Use the SharePoint connector to bring files and pages from SharePoint into the Knowledge Repository. This connector supports SharePoint site libraries, pages, and attachments where allowed by SharePoint permissions.

When to use

  • Organizations that keep documentation, policies, or knowledge in SharePoint site libraries.
  • Consolidating content from SharePoint into a searchable Knowledge Repository for QA, search, or knowledge ops.

Notes

  • Connector permissions must be configured to allow reading the target files and pages.
  • SVAHNAR does not store your SharePoint files permanently; it reads and ingests data during import according to repository policies.

Usage

  1. Register an Azure AD application (service principal) with the necessary API permissions (see "How to find these" below).
  2. Build the SharePointData configuration (below) with your tenant_id, client_id, client_secret, and site_url.
  3. Call the import endpoint of the Knowledge Repository connector (or run the connector tool) providing the SharePointData payload.
  4. Monitor logs for items that could not be fetched due to permissions, throttling, or unsupported formats.

Typical flow

  • The connector authenticates using OAuth2 client credentials (tenant_id, client_id, client_secret) to receive a token for Microsoft Graph or SharePoint API.
  • It enumerates lists and libraries under the provided site_url (pages, document libraries) and downloads files/pages according to the configured flags.
  • The connector normalizes content (optionally preserving structure where possible) and sends extracted text and metadata into the Knowledge Repository ingestion pipeline.

Parameter reference

  • tenant_id (string, required): Your Azure Active Directory tenant identifier (Directory ID). This identifies the Azure AD tenant that owns the SharePoint tenant.

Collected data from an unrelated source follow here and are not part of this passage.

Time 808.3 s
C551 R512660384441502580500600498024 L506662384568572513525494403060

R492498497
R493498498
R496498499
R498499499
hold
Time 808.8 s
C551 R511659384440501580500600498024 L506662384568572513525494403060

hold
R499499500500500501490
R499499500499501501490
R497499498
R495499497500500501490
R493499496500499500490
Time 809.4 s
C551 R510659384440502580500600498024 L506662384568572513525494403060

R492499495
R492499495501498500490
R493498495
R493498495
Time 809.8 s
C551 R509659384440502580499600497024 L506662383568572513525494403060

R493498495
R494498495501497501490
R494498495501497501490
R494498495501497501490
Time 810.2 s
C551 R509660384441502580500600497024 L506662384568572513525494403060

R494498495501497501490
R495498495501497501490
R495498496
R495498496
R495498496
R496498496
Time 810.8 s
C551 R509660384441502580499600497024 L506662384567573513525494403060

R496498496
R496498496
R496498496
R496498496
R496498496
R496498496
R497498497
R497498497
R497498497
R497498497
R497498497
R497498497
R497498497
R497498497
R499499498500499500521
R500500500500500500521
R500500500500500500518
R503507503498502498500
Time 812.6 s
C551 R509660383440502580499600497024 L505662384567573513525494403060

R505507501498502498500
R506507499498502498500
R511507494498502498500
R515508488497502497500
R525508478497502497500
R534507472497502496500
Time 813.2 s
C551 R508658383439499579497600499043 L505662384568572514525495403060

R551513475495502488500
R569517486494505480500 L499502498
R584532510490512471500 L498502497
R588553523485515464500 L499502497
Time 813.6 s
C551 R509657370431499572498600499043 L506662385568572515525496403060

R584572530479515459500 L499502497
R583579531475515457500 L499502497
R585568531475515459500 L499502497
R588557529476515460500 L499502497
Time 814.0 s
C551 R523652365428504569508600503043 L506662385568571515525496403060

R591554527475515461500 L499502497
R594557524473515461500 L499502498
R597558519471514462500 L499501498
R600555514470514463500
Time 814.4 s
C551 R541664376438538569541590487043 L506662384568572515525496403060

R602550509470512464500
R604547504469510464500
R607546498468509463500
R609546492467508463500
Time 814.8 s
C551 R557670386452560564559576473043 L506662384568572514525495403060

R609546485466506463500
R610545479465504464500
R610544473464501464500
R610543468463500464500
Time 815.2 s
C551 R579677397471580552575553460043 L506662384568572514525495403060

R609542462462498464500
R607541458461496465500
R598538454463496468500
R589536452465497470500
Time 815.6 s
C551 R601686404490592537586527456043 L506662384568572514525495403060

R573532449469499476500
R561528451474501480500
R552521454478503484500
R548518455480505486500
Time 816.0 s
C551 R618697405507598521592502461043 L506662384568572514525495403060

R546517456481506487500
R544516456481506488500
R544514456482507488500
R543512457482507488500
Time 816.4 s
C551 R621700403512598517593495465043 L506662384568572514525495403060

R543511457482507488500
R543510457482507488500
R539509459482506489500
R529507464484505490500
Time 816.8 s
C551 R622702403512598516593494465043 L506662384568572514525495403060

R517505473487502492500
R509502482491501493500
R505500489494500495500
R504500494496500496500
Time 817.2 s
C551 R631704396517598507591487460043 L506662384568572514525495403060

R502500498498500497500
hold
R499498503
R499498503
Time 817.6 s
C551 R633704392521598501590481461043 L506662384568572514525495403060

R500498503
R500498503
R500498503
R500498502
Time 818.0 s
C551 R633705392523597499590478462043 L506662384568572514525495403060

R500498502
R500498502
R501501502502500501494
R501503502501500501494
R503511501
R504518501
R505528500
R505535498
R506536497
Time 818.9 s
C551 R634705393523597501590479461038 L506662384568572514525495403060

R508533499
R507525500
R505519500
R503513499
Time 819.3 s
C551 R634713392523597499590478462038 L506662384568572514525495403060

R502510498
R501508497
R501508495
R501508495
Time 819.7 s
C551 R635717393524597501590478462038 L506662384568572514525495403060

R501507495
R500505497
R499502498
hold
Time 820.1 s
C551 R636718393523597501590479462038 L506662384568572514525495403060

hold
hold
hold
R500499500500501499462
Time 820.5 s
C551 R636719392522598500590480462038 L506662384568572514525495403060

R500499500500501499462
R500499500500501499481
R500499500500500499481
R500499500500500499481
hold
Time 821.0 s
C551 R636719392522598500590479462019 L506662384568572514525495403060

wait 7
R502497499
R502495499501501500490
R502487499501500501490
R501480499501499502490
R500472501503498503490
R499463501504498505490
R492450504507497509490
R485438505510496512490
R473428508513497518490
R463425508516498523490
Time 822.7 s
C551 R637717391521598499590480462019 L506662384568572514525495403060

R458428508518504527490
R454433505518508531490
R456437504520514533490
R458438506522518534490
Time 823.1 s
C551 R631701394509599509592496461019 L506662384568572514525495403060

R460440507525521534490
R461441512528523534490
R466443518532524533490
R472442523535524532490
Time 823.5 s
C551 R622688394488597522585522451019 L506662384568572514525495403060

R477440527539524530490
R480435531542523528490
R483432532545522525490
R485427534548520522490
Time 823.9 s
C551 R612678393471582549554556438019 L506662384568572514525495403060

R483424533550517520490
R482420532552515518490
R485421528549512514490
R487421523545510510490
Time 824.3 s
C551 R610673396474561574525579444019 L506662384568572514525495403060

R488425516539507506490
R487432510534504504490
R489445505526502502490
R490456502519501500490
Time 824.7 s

  • client_id (string, required): The Application (client) ID of the Azure AD app registration used by the connector.

  • client_secret (string, required): A client secret (value) generated under the Azure AD app registration (Certificates & secrets). Treat this like a password — store it securely.

  • site_url (string, required): The full URL of the SharePoint site you want to import, for example: https://contoso.sharepoint.com/sites/Engineering or https://contoso.sharepoint.com/teams/HR.

How to find tenant_id, client_id, client_secret, and site_url

1) Tenant ID (Directory ID)

  • Azure Portal: Sign in to the Azure Portal (portal.azure.com) → Azure Active DirectoryOverview → copy the Tenant ID (also called Directory ID).
  • Azure CLI: az account show --query tenantId -o tsv (if you use the CLI).

2) Register an app to get client_id and create client_secret

  • Azure Portal: Sign in → Azure Active DirectoryApp registrationsNew registration.

    • Give the app a name (e.g., svc-knowledge-importer).
    • For a backend/service connector, choose Accounts in this organizational directory only (single tenant) or other option matching your org.
    • Redirect URI is not required for client credentials flow.
  • After registering:

    • Application (client) ID is shown on the app's Overview — this is your client_id.
    • Go to Certificates & secretsNew client secret → add a description and expiry → Add. Copy the Value immediately — this is the client_secret (you cannot view it again).

3) API permissions & admin consent

  • Under the registered app → API permissionsAdd a permissionMicrosoft Graph (or SharePoint) → choose Application permissions (for app-only access) or Delegated permissions (if the connector will act on behalf of a user).

  • Typical application permissions for read-only imports:

    • Sites.Read.All (Microsoft Graph) — read items and lists across sites.
    • Sites.ReadWrite.All only if you need write; prefer least privilege.
  • After adding application permissions, click Grant admin consent (requires an admin).

4) Site URL (site_url)

  • Navigate to the SharePoint site in your browser and copy the top-level URL. Example site URLs:

    • https://yourtenant.sharepoint.com/sites/Engineering
    • https://yourtenant.sharepoint.com/teams/HR
  • If you need to import a sub-site or a specific site collection, use that exact URL.

Notes on app-only vs delegated

  • App-only (client credentials): The connector authenticates using tenant_id + client_id + client_secret and behaves as the application identity. Use this for server-to-server imports and grant Application permissions such as Sites.Read.All and give admin consent.
  • Delegated: If you prefer the connector to act as a user, use delegated permissions and an OAuth flow where a user signs in; this is less common for automated imports.

Example payload

{
"tenant_id": "<TENANT_ID>",
"client_id": "<CLIENT_ID>",
"client_secret": "<CLIENT_SECRET>",
"site_url": "https://yourtenant.sharepoint.com/sites/Engineering",
}

Authentication & permissions

  • Use an Azure AD app registration with the minimum required permissions (prefer Sites.Read.All for read-only import).
  • Grant Admin consent for application permissions so app-only (client credentials) tokens can access site content.
  • Make sure the SharePoint site is within the same tenant and the site permissions don't block the app's access.

File & page handling

  • The connector will attempt to fetch site pages (modern site pages) and files from libraries. Files will be downloaded subject to size limits and ingestion policies.
  • Binary attachments (large videos, very large binaries) may be skipped or stored separately depending on repository ingestion limits.

Limitations & caveats

  • Throttling: Microsoft Graph and SharePoint APIs enforce throttling. Large imports should respect retry/backoff semantics.
  • Complex web parts or custom scripts on pages may not translate perfectly to plain text. The connector will extract the textual content and common web-part outputs but may leave placeholders for custom or unsupported web parts.
  • Permissions: App-only permissions require admin consent; delegated flows require a user with the right permissions.

Troubleshooting

  • 401/403 errors: Verify tenant_id, client_id, and client_secret, and confirm admin consent for application permissions.
  • Missing files/pages: Confirm that the app permission scope includes the target site and that the site URL is correct.
  • Throttling: Implement exponential backoff and consider importing large sites in batches.